I took the ferry from Port Angeles, Washington to Victoria, BC. I was blessed with a clear day for the crossing, so I was treated to awesome views of the Olympic Mountains and the Strait of Juan de Fuca.
Victoria is a beautiful city.
I spent the night in Victoria, then headed out to the trail the next morning. Heading from north to south, the first 6 miles (10 km) are deceptively easy, along a flat, well maintained, dry trail.
Parks Canada was nice enough to put kilometer markers along the entire route. The sign for 1 km was missing.
There were two lighthouses along the trail - a small taste of civilization in the wilds of Vancouver Island.
Much of the hike is (as the name "West Coast Trail" might suggest) along the beach. I spent my first afternoon and evening hiking along this wonderful stretch of sand. This is the view from my tent that first night. Awesome!
There were lots of small creeks and waterfalls along the trail, providing beauty and cold drinking water.
I spent most of my second day hiking along the beach as well. Here is the famous "Hole in the Wall". I hiked through it since the tide was quite low.
This is Nitinat Narrows, a river that is obviously a little too big to hike across. A ferryman picks up hikers and takes them across the river from 10 am to 4 pm. I hiked very quickly all afternoon to make sure I didn't miss the boat - I arrived at 3:45!
The ferryman also goes crabbing...
And will cook one up for you (accompanied by an ice-cold microbrew) for a small fee.

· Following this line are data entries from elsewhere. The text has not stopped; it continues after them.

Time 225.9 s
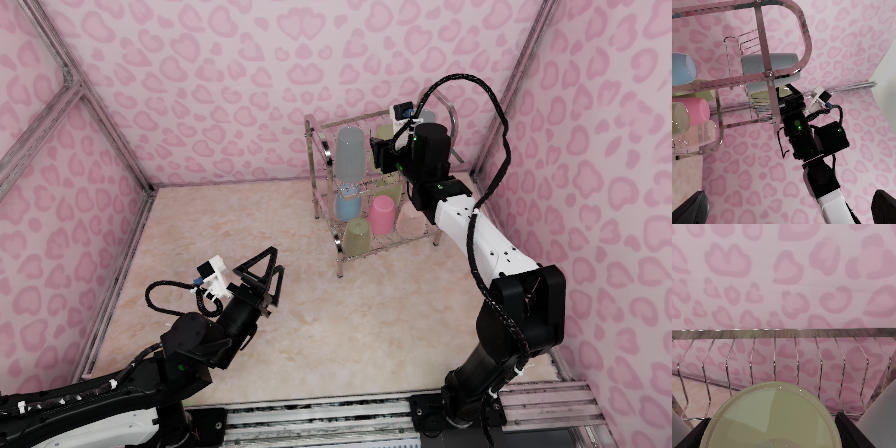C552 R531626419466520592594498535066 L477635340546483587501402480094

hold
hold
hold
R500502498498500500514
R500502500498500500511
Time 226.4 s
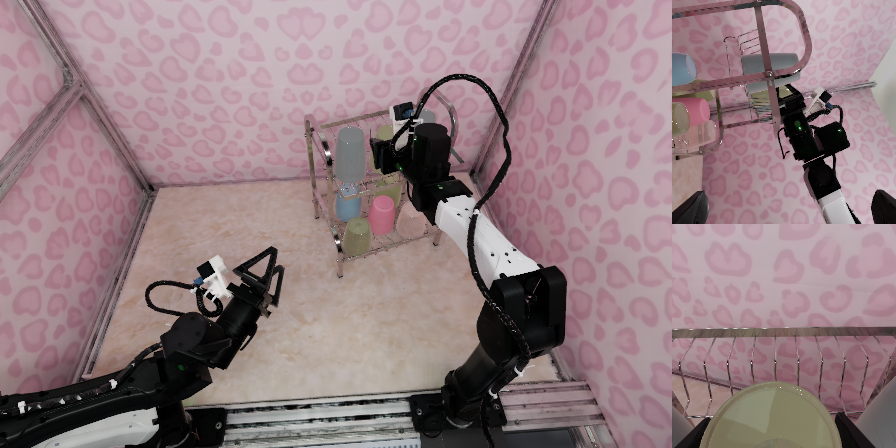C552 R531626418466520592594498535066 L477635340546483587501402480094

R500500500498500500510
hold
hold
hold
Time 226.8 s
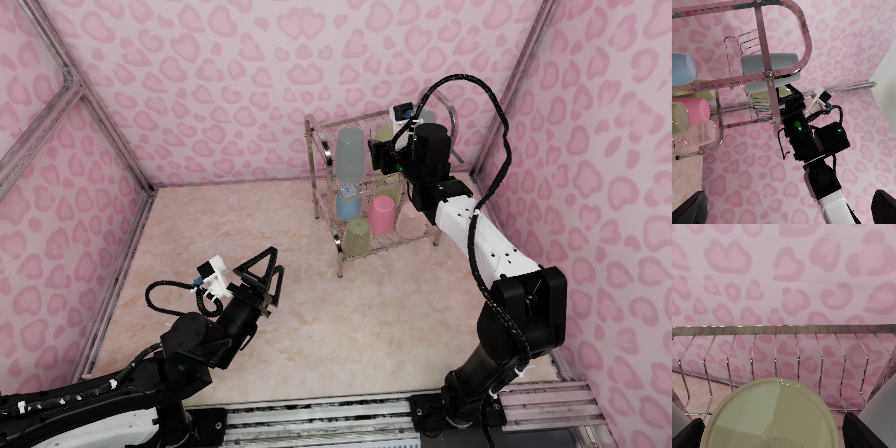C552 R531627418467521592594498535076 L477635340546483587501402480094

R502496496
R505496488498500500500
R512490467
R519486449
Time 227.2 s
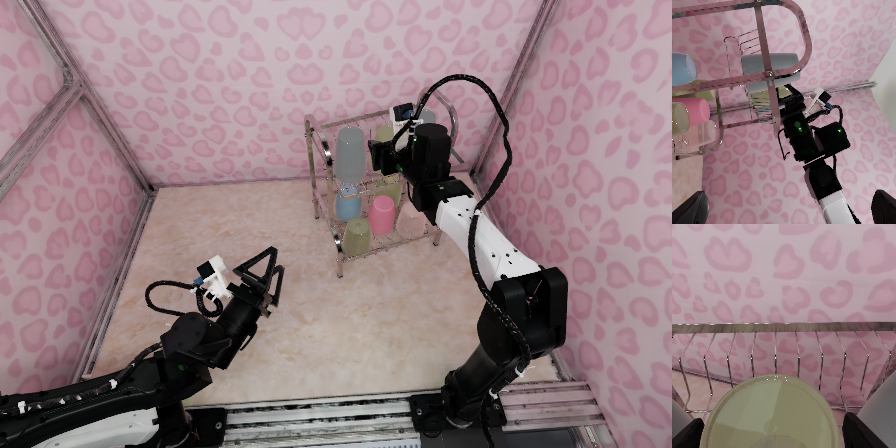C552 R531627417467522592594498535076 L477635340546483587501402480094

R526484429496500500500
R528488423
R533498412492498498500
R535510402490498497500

I camped on this beach my second night. Imagine mile after mile of these pristine, wild beaches, with virtually no other people around. The pictures don't even come close to showing how amazing the WCT was.
My third morning was probably my favorite time on the hike. I walked along the beach for hours, stopping to investigate all the tidepools along the way. I saw lots of cool sea life, including this little guy who appeared ready for a fight. Maybe he was mad at me for eating his big brother the day before.

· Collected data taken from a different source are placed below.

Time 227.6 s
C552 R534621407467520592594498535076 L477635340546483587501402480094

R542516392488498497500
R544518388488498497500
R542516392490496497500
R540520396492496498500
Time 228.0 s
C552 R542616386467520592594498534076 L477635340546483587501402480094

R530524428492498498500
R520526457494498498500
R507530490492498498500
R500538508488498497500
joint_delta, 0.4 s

There were a few starfish, too. In addition to the tidepool critters, I saw humpback whales, sea lions, deer, mice, pine martens, bald eagles, and lots of sea birds. Thankfully, I didn't bump into any bears, cougars, or wolves!
That same morning (when I was already in a good mood from the beautiful beach walk), I stopped for breakfast at Chez Monique, a small cafe on the beach along the trail. Prices were much higher than you'd find in the outside world, but I was more than willing to spend some of my Canadian dollars to get some real food in me.

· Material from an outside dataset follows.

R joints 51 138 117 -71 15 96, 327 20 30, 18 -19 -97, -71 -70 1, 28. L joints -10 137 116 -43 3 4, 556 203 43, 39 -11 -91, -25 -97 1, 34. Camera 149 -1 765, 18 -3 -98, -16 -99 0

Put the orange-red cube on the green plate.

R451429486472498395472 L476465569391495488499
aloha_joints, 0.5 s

The best $20 I've ever spent: bacon, eggs, toast, hash browns, an orange, and a Coke. Seriously, I felt like Superman after breakfast.
The best $20 I've ever spent: bacon, eggs, toast, hash browns, an orange, and a Coke. Seriously, I felt like Superman after breakfast.
In many ways, the West Coast Trail is a sort of obstacle course. The trail is well known for its cable cars, used to cross rivers that are too deep to walk across. Riding the cable cars was great fun - it's a quick ride to the middle of the line, but then it's a lot of work to pull the car from there to the other end.
The trail also has over 100 bridges of varying types and sizes. This was my favorite - a one-foot wide suspension bridge swinging over the river below.
The trail is also justifiably well known for its endless ladders, particulary on the stretch between Walbran and Camper Creeks. Here's a fellow hiker descending one of the longer ones.
Some sets of ladders looked pretty imposing from the bottom.
Some sets of ladders looked pretty imposing from the bottom.
Most of the last 15 miles (25 km) of the hike went through a muddy bog. By the time I finished, I was coated in mud up to my knees. In some places, park management had installed a series of boardwalks to help hikers through the challenging terrain. This one was in very good condition...
...but this one wasn't! Sometimes the boardwalk was in such disrepair that it was easier not to walk on it! Actually, there were some stretches far worse than this - they were just so muddy that I didn't want to put my pack down to take my camera out. I just wanted to get through as quickly as possible!
The End! When you reach the end of the trek, a sign instructs you to raise the buoy to notify the ferry that you are ready to be picked up and brought back to civilization. After a two hour bus ride back to Victoria (with a stop for a bagel and ice cream), another two hour ferry ride back to the USA, and a four hour drive to Portland, I was home!